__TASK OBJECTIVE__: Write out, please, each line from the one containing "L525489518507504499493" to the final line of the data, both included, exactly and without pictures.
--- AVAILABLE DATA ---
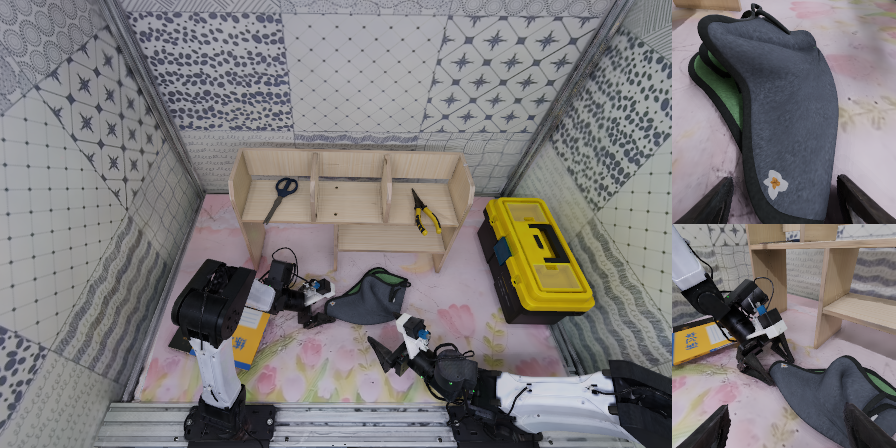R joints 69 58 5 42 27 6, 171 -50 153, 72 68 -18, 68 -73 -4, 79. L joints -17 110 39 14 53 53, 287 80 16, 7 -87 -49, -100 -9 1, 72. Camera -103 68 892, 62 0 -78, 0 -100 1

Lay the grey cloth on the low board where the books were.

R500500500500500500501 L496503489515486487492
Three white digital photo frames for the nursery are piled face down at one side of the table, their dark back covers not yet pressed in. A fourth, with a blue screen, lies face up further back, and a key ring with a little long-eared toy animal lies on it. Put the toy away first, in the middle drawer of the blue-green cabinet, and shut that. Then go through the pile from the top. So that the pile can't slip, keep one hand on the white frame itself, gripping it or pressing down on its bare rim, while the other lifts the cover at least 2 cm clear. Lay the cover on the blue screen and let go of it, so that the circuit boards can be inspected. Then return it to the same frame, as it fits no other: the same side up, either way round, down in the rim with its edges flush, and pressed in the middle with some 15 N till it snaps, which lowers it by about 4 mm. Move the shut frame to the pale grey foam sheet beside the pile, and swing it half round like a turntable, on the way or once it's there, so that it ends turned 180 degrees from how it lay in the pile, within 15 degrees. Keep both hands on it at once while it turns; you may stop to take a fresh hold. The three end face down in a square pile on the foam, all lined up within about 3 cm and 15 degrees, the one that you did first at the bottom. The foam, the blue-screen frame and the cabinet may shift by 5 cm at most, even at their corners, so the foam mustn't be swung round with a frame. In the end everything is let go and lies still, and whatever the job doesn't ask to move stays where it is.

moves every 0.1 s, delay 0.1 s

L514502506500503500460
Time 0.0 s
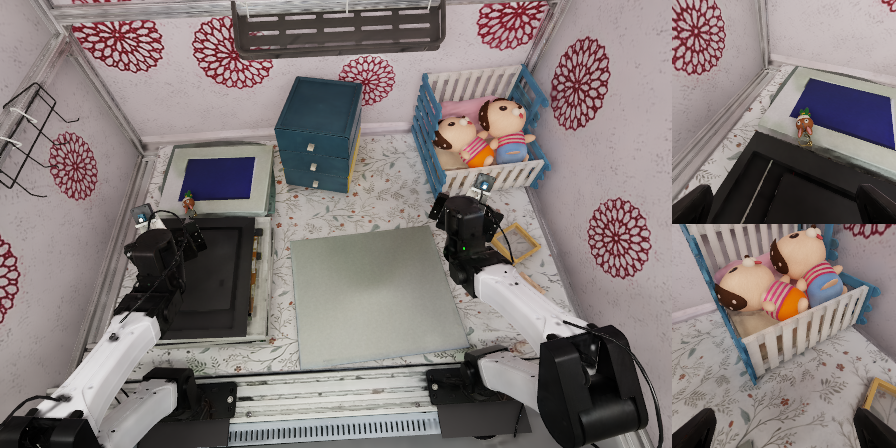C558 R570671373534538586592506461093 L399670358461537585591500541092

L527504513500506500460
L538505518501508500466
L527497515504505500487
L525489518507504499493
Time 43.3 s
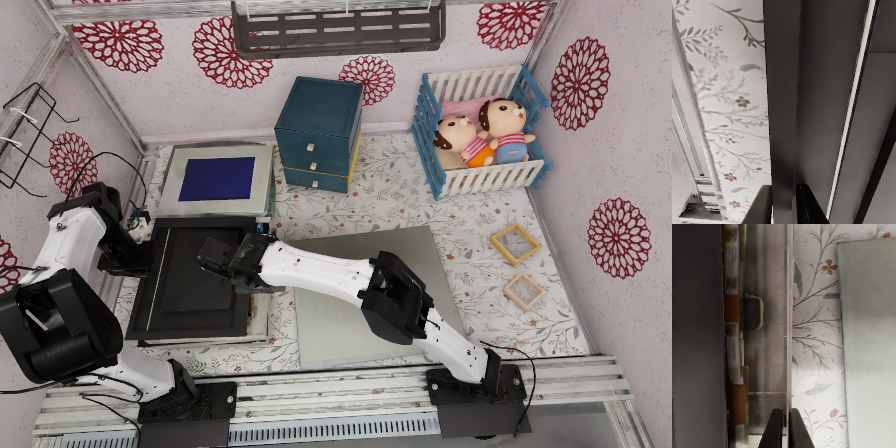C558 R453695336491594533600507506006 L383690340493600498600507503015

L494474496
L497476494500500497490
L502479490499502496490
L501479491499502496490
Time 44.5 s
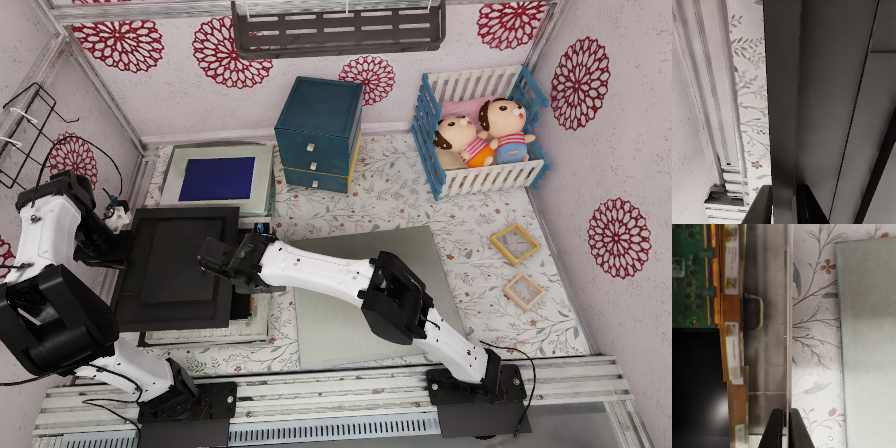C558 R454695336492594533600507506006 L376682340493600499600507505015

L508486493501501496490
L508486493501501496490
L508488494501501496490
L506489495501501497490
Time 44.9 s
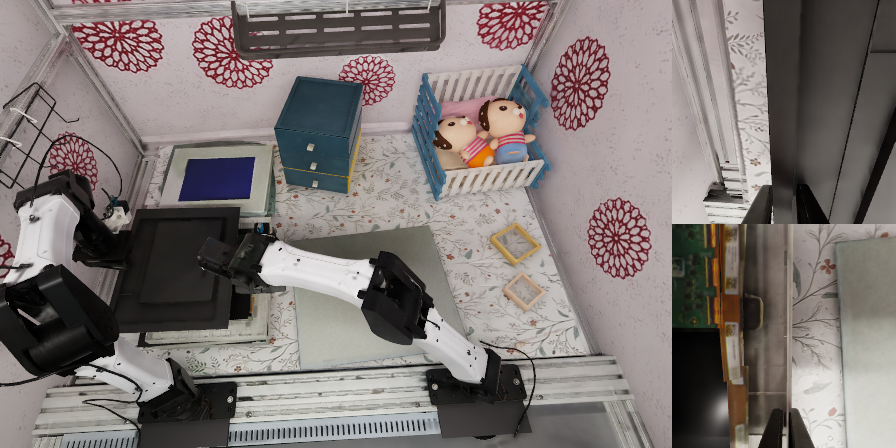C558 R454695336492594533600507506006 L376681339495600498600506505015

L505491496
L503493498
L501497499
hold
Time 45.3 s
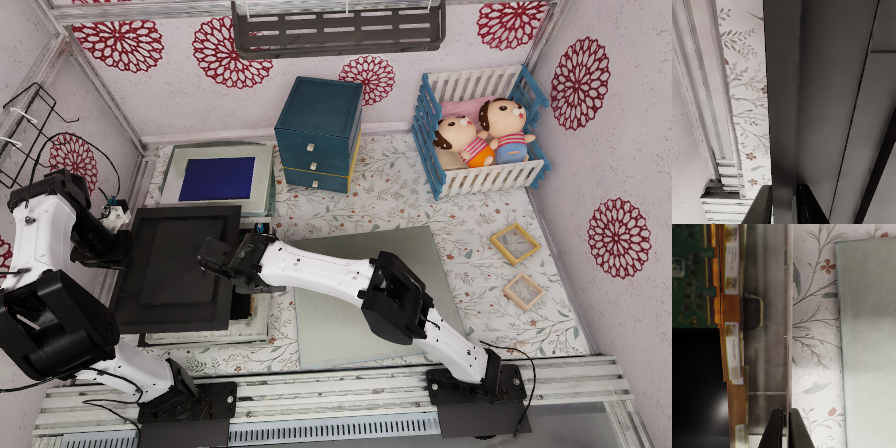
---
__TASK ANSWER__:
L525489518507504499493
Time 43.3 s
C558 R453695336491594533600507506006 L383690340493600498600507503015

L494474496
L497476494500500497490
L502479490499502496490
L501479491499502496490
Time 44.5 s
C558 R454695336492594533600507506006 L376682340493600499600507505015

L508486493501501496490
L508486493501501496490
L508488494501501496490
L506489495501501497490
Time 44.9 s
C558 R454695336492594533600507506006 L376681339495600498600506505015

L505491496
L503493498
L501497499
hold
Time 45.3 s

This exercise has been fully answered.